This paper is available on arxiv under CC 4.0 license.
Authors:
(1) Evan Ning, Milton Academy & [email protected];
(2) David R. Kaeli, Department of Electrical and Computer Engineering & Northeastern University [email protected].
Our implementation of the Sieve algorithm incorporates several optimizations to improve computational efficiency, selected specifically since we are mapping this algorithm to a multithreaded environment. We also consider a set of mathematical optimizations.
Primes greater than 3 lie only in the form of 6k+1 and 6k+5, which means they are either 1 more or 5 more than a multiple of 6, as shown in Figure 2. By considering only numbers in the form 6k+1 and 6k+5, memory usage can be significantly reduced.
If we are looking for primes up to a value of n, we can divide this range into segments. For instance, if n=10,000,000 and we have 10 threads, each thread would be assigned to handle 1,000,000 numbers. The main range can be split so that each thread works on contiguous segments of numbers, reducing the complexity of merging the results.
A thread, often termed a lightweight process, represents the smallest sequence of programmed instructions that can be managed independently by a scheduler. Each thread is responsible for sieving out multiples of primes in its assigned range.
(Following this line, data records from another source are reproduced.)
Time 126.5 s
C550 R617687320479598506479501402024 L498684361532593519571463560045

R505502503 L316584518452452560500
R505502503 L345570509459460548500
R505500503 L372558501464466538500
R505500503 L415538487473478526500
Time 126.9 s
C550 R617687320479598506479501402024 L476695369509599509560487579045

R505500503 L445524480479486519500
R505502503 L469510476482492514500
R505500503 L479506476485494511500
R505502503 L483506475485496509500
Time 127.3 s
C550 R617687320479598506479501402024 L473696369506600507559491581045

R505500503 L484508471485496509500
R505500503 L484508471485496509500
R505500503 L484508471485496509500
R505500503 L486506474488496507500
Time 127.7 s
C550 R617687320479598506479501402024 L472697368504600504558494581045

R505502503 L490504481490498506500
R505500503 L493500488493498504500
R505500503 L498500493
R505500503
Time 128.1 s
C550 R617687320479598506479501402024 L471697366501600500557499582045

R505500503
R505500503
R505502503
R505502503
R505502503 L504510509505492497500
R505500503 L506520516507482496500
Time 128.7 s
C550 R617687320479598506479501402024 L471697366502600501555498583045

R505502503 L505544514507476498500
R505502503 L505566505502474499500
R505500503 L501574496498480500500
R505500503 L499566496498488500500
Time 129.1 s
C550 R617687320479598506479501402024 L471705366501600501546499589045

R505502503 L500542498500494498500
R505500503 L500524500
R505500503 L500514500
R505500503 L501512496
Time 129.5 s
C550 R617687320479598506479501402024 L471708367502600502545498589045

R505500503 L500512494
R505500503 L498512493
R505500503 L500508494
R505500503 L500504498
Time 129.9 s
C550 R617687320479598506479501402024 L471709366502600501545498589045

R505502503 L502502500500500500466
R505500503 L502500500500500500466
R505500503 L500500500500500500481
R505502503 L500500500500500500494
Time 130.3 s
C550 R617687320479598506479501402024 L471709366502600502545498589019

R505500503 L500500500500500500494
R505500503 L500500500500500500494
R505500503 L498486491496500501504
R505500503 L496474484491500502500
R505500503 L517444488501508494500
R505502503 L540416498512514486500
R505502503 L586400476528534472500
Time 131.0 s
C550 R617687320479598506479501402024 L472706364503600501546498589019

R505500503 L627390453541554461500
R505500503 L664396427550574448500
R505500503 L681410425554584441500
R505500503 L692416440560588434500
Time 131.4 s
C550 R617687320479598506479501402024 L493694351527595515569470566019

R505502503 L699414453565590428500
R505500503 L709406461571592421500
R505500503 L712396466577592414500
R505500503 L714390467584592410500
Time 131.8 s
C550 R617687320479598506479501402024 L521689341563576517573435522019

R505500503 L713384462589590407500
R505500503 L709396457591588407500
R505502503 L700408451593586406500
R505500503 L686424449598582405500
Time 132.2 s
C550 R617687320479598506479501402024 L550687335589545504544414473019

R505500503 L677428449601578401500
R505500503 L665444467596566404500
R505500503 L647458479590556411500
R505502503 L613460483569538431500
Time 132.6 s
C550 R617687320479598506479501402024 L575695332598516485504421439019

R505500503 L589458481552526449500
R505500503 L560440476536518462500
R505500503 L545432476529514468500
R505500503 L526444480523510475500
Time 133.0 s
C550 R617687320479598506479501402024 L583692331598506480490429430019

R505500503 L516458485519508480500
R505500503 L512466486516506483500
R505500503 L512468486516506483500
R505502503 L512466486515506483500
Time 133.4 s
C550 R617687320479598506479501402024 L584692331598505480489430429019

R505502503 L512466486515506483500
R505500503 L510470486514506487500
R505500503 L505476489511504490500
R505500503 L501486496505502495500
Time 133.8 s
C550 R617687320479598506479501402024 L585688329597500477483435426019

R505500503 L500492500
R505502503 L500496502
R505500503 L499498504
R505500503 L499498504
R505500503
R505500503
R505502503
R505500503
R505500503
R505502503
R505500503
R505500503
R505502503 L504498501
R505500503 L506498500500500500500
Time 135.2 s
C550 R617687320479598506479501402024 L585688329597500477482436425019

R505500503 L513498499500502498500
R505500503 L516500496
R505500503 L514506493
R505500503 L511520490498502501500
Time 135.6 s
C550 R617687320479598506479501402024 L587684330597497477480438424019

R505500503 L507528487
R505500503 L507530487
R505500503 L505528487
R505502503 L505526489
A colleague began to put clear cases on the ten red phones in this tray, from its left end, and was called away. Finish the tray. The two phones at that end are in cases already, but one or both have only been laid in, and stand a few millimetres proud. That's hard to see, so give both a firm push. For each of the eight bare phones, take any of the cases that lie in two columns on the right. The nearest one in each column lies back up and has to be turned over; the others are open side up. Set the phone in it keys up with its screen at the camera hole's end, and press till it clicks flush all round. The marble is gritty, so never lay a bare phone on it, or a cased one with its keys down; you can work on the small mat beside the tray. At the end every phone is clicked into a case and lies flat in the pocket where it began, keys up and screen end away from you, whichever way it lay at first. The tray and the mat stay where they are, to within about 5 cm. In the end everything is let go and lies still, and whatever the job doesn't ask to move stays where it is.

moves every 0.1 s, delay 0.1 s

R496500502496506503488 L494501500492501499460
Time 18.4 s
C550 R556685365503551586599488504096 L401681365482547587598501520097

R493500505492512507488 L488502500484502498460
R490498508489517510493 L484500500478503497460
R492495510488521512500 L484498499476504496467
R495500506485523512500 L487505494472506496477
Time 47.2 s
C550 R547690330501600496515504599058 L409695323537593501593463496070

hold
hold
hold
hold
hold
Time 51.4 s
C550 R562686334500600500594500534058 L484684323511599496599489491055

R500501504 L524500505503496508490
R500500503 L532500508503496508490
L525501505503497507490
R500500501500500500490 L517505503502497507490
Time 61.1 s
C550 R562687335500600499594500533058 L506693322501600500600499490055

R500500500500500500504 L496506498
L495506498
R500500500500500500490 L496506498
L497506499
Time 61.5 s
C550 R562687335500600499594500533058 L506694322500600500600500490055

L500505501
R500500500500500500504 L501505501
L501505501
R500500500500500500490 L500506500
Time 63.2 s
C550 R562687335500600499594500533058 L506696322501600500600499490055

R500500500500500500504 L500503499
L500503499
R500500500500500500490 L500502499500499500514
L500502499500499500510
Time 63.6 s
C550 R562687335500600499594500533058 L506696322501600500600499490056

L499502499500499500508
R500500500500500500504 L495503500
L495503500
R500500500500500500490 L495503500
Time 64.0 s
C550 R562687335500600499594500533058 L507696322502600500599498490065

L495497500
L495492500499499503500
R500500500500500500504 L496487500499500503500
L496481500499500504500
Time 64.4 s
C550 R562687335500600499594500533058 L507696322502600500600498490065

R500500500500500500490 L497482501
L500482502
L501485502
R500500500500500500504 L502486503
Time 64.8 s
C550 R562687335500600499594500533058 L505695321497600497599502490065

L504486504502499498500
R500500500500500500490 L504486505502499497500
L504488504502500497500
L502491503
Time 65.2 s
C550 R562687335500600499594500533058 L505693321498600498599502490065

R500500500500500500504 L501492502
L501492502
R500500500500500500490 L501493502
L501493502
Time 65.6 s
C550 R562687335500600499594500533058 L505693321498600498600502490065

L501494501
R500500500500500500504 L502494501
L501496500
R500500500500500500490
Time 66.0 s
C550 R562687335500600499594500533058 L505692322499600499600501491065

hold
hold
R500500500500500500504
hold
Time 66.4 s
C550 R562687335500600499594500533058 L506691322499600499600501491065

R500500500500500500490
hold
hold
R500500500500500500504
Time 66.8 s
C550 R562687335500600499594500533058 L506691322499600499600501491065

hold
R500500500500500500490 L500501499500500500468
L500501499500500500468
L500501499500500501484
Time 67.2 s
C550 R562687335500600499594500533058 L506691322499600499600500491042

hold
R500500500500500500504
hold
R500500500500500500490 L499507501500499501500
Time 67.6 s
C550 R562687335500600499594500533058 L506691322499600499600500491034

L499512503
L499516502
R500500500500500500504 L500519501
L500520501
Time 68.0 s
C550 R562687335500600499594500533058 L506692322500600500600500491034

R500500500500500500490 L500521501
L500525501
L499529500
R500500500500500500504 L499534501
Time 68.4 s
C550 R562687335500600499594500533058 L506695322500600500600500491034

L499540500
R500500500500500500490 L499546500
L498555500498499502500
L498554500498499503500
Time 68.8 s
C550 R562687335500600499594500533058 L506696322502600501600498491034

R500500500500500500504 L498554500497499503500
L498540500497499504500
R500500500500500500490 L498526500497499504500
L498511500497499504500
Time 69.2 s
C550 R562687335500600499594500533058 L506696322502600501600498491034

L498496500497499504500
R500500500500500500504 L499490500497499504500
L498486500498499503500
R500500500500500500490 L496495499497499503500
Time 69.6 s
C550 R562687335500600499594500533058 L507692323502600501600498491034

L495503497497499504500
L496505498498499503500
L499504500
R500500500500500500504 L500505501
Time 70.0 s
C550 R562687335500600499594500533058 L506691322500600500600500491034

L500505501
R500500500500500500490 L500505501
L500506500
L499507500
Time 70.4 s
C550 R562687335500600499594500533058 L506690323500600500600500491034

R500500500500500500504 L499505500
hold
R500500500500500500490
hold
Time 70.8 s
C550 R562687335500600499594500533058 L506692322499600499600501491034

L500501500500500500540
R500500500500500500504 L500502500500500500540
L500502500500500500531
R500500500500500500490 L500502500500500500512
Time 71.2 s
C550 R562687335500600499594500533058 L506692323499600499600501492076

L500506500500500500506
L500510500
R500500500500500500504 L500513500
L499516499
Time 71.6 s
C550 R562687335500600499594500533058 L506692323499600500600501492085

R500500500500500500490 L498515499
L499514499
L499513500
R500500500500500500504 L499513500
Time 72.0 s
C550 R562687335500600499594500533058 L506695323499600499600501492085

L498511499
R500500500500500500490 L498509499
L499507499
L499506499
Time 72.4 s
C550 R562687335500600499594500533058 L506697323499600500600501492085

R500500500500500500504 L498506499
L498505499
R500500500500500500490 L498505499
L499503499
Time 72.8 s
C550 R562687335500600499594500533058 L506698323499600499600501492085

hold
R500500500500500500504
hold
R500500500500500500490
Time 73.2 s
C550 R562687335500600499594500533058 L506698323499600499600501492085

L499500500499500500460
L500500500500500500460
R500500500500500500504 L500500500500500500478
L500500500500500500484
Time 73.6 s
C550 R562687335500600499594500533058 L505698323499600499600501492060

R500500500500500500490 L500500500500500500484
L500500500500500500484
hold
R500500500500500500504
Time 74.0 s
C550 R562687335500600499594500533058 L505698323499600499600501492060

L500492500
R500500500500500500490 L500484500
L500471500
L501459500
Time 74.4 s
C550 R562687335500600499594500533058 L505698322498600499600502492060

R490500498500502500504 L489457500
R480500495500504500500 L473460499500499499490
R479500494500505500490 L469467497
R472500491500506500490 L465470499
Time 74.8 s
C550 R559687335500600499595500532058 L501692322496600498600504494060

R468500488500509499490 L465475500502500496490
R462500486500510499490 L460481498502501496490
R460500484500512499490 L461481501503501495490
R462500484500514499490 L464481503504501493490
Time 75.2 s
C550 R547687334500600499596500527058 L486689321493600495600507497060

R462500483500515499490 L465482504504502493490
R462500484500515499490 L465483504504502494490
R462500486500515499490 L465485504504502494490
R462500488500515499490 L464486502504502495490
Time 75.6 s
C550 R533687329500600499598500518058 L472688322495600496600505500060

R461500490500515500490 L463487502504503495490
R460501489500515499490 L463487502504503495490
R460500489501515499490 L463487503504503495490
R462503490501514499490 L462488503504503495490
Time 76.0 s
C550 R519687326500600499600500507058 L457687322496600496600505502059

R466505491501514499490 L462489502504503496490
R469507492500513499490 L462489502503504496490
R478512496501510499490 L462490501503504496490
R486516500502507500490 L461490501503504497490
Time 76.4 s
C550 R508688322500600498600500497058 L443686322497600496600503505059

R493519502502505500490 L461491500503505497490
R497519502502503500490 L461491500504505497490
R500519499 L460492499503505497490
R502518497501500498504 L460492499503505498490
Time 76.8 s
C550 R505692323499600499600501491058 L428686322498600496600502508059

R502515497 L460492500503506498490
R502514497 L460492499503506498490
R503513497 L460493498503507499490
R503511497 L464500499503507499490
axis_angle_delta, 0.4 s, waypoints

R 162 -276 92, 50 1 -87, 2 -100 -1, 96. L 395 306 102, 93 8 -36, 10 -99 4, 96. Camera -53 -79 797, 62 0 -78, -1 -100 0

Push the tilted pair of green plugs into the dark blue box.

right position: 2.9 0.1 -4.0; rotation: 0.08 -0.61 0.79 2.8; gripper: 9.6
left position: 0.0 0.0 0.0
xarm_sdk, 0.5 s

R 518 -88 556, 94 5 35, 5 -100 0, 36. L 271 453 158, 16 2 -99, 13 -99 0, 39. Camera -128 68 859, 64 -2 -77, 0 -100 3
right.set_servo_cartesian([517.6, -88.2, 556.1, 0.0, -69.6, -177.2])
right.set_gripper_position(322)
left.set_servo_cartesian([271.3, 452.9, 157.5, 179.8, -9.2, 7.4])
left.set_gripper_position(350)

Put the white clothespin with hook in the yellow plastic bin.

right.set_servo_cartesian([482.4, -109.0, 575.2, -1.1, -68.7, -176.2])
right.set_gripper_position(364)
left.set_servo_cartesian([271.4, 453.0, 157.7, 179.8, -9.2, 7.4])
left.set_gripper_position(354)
Due to memory constraints, it is not always possible to sieve very large numbers in a single thread. Utilizing consecutive chunks of memory for each thread can indeed help reduce the need for synchronization and thus can prevent memory contention. By allocating a distinct memory range for each thread, we ensure that no two threads are attempting to write to the same memory address at the same time, which is a common cause of race conditions. The segmented sieve approach sieves numbers in segments, making it memory efficient and parallel thread friendly.
An incremental formulation of the sieve generates primes indefinitely (i.e., without an upper bound) by interleaving the generation of primes where the multiples of each prime P are generated directly by counting from the square of the prime in increments of P. The generation must be initiated only when the prime's square is reached, to avoid adverse effects on efficiency.